SonicShares recently announced the launch of
SonicShares Global Shipping ETF BOAT. The timing of the launch of the fund seems quite apt as there is not much competition in the shipping ETF space and the sector is currently red-hot. Against this backdrop, below we highlight the fund in details. Inside BOAT
The SonicShares Global Shipping ETF (BOAT) offers pure-play exposure to the global maritime shipping industry.

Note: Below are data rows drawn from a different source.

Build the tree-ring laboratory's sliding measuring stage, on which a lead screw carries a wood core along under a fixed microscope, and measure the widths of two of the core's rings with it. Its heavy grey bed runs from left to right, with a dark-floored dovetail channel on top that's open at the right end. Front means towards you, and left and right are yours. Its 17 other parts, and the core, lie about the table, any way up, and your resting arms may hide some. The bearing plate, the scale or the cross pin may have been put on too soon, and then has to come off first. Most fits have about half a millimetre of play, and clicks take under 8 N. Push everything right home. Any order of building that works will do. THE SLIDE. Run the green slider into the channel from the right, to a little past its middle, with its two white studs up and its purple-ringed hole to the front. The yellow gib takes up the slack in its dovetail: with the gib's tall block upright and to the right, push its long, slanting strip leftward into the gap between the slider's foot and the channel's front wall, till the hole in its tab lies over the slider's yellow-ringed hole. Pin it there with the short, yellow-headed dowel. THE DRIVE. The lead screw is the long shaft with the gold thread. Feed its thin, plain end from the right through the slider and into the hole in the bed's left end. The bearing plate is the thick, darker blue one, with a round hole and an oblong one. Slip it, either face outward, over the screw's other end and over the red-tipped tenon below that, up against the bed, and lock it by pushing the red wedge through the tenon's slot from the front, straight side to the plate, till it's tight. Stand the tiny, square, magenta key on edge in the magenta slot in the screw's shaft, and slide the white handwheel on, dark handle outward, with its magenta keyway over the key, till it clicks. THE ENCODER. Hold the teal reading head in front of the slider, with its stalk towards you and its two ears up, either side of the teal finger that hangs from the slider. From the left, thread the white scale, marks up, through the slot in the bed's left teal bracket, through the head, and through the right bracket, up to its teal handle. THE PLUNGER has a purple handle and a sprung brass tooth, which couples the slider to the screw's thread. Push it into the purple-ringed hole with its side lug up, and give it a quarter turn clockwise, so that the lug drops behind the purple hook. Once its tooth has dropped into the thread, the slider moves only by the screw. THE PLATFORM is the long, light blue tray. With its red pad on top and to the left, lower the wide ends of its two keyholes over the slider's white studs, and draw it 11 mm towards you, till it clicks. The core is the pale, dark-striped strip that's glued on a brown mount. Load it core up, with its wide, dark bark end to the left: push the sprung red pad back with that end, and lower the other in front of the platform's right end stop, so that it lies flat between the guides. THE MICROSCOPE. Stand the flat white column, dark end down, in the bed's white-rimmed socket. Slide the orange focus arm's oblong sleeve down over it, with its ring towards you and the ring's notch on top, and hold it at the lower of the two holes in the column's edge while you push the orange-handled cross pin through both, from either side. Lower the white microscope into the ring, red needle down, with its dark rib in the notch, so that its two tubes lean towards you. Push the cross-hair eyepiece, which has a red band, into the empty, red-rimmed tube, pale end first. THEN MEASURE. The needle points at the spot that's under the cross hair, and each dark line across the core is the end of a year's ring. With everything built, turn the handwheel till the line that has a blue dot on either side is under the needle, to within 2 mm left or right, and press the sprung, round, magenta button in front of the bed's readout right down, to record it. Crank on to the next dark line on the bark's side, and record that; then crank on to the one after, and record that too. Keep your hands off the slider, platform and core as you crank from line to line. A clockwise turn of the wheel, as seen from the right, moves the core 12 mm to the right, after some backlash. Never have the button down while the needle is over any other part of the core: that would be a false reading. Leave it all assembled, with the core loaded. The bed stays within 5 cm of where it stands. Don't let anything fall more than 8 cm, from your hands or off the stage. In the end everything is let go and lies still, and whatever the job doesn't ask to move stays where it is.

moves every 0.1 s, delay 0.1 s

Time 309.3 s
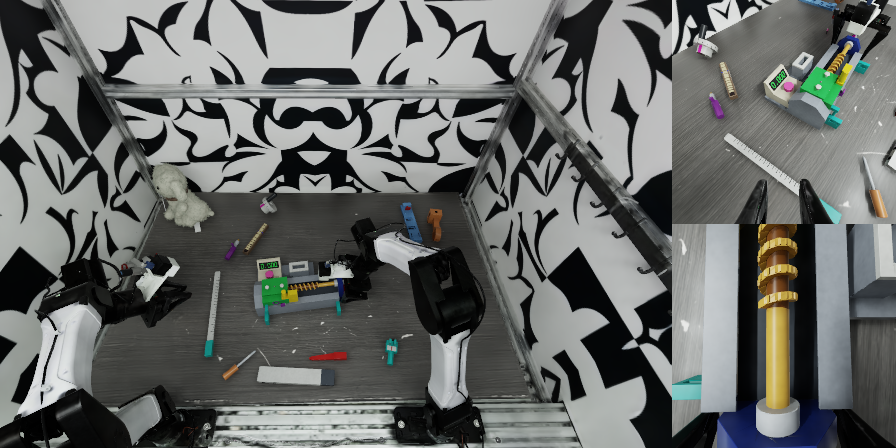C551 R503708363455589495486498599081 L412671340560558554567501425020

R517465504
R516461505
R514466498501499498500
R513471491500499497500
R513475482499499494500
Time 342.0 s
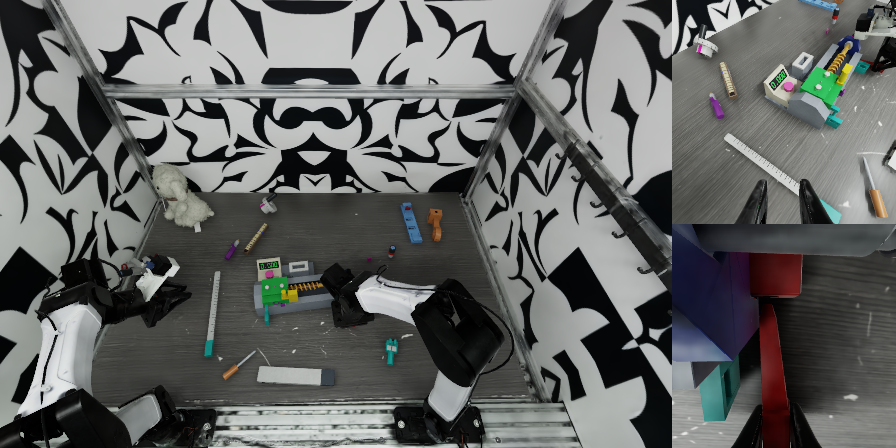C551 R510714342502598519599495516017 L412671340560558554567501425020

BOAT is an indexed ETF that looks to provide performance results that correspond, before fees and expenses, to the Solactive Global Shipping Index.
The index consists of global shipping companies engaged in the maritime transportation of goods and raw materials, including consumer and industrial products, vehicles, dry bulk, crude oil and liquefied natural gas. The fund charges only 69 bps in fees. Castor Maritime (8.78%), Atlas Corp (8.55%) and Costamare (8.04%) are the top three stocks of the fund.

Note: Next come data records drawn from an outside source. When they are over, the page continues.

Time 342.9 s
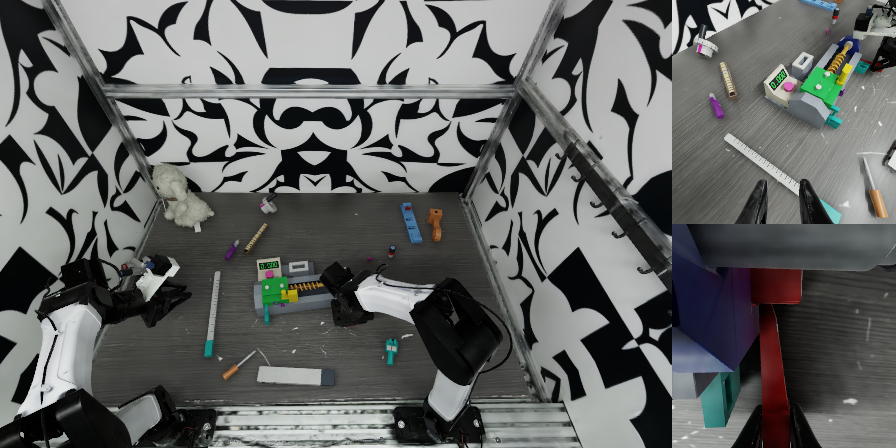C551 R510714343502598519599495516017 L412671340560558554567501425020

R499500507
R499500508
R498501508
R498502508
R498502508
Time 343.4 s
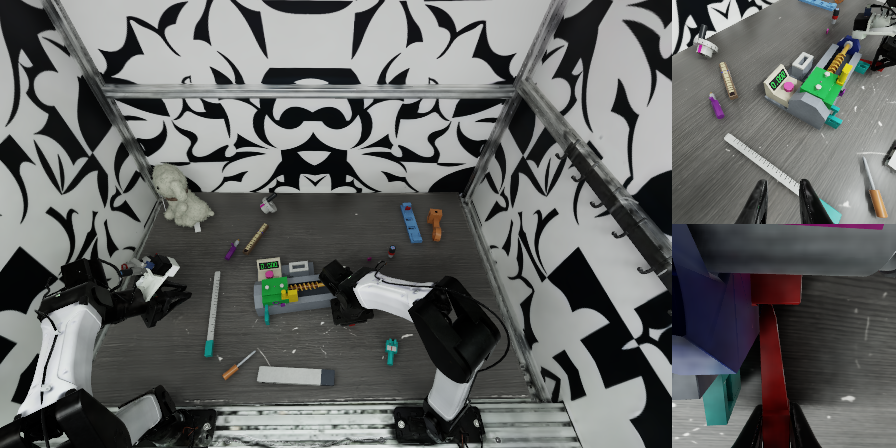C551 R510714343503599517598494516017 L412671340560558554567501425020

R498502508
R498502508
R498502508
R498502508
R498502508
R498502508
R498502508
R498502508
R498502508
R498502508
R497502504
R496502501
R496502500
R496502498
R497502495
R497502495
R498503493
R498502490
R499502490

How Does It Fit in a Portfolio?
About 90% of the world’s trade is carried by sea, making maritime shipping an important area for fund managers to continue. A commodity boom is driving the prices as demand for shipping is high. Ultra-easy monetary and fiscal policies are driving global economic growth and the demand for goods. “Inefficiencies and port congestion could also contribute to increasing shipping costs,”
per some analysts. This is happening because ships are getting held by COVID-19 quarantines.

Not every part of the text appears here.